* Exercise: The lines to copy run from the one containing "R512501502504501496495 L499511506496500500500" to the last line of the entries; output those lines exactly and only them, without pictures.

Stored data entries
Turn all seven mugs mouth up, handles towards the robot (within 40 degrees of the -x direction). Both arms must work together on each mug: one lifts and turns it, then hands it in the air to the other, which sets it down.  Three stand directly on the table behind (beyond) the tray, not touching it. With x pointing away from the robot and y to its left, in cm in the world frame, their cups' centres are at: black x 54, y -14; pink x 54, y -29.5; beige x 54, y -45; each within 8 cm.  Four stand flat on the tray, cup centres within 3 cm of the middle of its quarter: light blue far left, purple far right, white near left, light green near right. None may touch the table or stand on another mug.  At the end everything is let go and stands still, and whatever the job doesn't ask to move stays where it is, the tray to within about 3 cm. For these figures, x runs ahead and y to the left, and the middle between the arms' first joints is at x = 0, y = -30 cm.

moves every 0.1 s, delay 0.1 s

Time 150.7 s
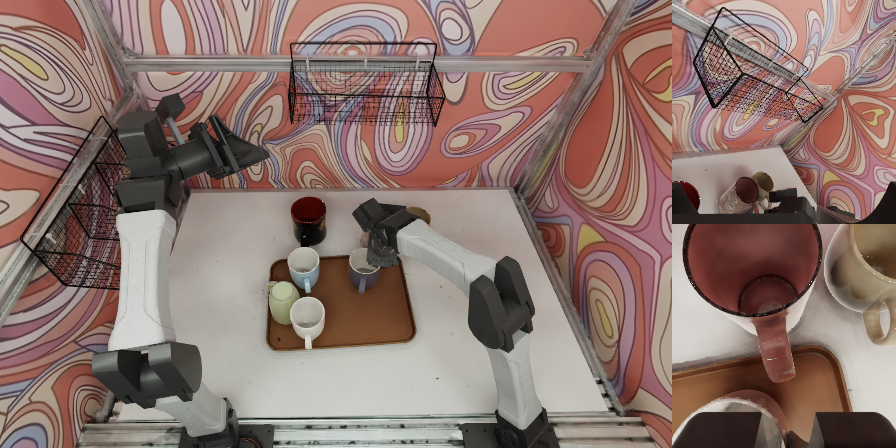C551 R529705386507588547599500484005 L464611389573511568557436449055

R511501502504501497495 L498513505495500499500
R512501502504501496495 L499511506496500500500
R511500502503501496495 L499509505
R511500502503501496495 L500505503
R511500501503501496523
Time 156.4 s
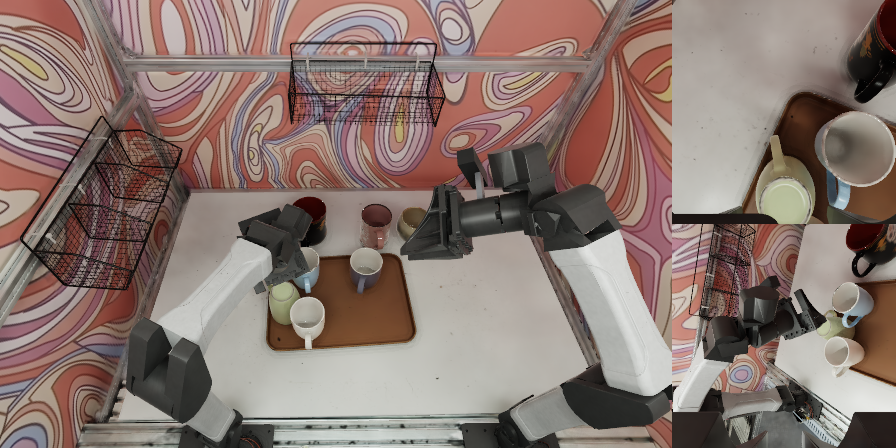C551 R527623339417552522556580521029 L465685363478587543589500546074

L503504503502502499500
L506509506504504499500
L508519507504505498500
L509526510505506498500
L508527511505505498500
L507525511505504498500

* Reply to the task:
R512501502504501496495 L499511506496500500500
R511500502503501496495 L499509505
R511500502503501496495 L500505503
R511500501503501496523
Time 156.4 s
C551 R527623339417552522556580521029 L465685363478587543589500546074

L503504503502502499500
L506509506504504499500
L508519507504505498500
L509526510505506498500
L508527511505505498500
L507525511505504498500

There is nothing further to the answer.